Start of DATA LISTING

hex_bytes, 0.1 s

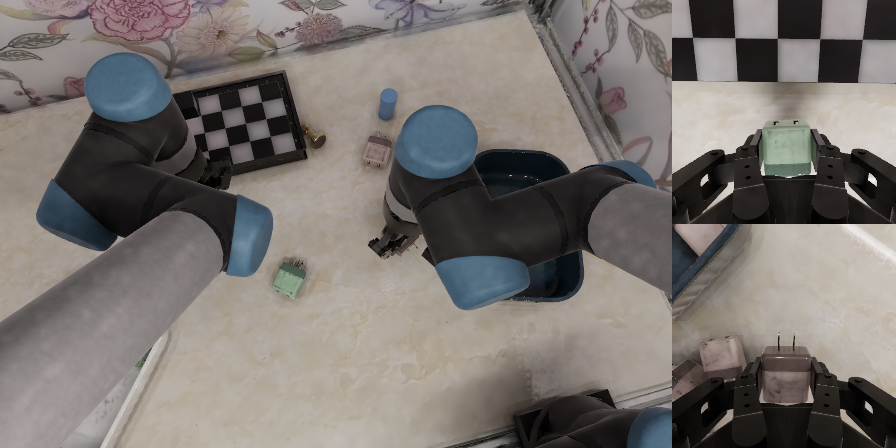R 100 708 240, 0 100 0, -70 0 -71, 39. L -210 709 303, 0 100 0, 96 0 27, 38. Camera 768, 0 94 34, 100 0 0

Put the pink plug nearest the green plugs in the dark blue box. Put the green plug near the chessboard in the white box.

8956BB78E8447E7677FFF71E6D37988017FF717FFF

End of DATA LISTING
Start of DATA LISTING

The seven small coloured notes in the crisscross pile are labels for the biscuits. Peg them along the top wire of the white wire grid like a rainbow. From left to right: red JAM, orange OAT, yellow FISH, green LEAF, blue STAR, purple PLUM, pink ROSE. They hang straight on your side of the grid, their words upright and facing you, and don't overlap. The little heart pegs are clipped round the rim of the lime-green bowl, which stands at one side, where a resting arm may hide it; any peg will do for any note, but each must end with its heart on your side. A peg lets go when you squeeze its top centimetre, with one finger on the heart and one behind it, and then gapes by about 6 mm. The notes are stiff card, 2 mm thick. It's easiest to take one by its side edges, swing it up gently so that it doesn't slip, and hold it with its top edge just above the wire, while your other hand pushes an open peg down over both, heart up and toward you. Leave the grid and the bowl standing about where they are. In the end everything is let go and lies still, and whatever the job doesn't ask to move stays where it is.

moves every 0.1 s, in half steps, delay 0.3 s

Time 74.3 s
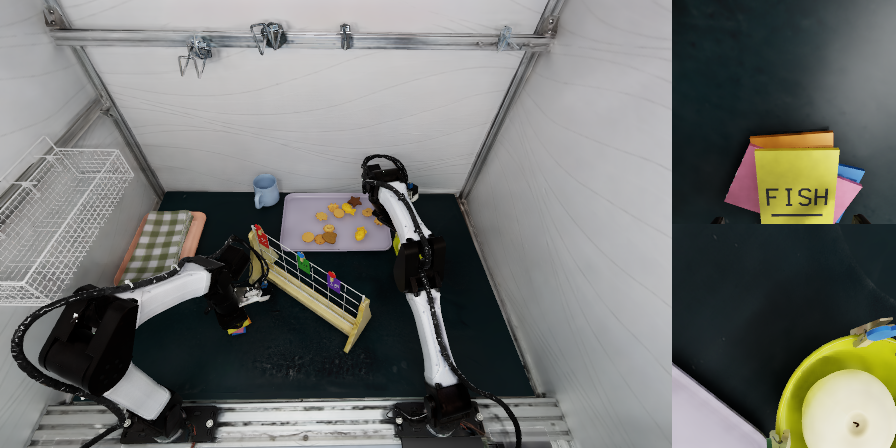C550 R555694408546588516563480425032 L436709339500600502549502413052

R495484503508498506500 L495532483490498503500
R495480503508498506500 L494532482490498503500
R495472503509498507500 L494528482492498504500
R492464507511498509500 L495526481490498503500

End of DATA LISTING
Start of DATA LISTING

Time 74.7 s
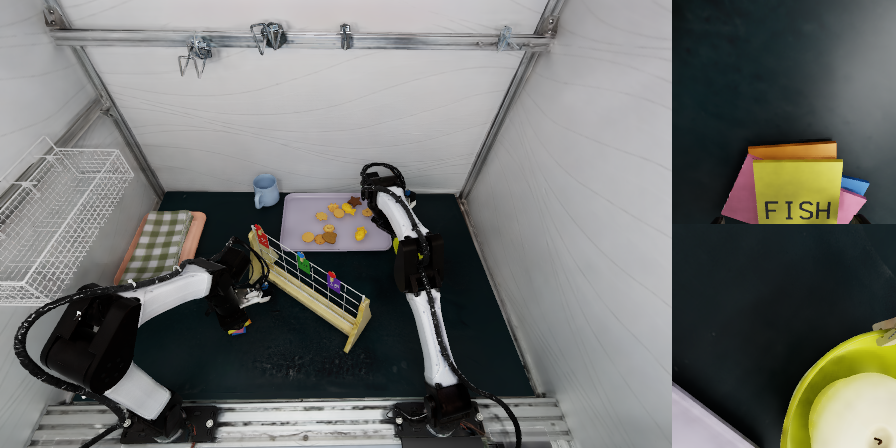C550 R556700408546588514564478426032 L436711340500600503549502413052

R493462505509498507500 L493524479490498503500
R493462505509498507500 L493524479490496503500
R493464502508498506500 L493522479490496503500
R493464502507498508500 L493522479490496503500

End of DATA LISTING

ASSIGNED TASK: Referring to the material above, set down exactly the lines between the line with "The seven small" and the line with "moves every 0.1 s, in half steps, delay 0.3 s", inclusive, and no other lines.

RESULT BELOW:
The seven small coloured notes in the crisscross pile are labels for the biscuits. Peg them along the top wire of the white wire grid like a rainbow. From left to right: red JAM, orange OAT, yellow FISH, green LEAF, blue STAR, purple PLUM, pink ROSE. They hang straight on your side of the grid, their words upright and facing you, and don't overlap. The little heart pegs are clipped round the rim of the lime-green bowl, which stands at one side, where a resting arm may hide it; any peg will do for any note, but each must end with its heart on your side. A peg lets go when you squeeze its top centimetre, with one finger on the heart and one behind it, and then gapes by about 6 mm. The notes are stiff card, 2 mm thick. It's easiest to take one by its side edges, swing it up gently so that it doesn't slip, and hold it with its top edge just above the wire, while your other hand pushes an open peg down over both, heart up and toward you. Leave the grid and the bowl standing about where they are. In the end everything is let go and lies still, and whatever the job doesn't ask to move stays where it is.

moves every 0.1 s, in half steps, delay 0.3 s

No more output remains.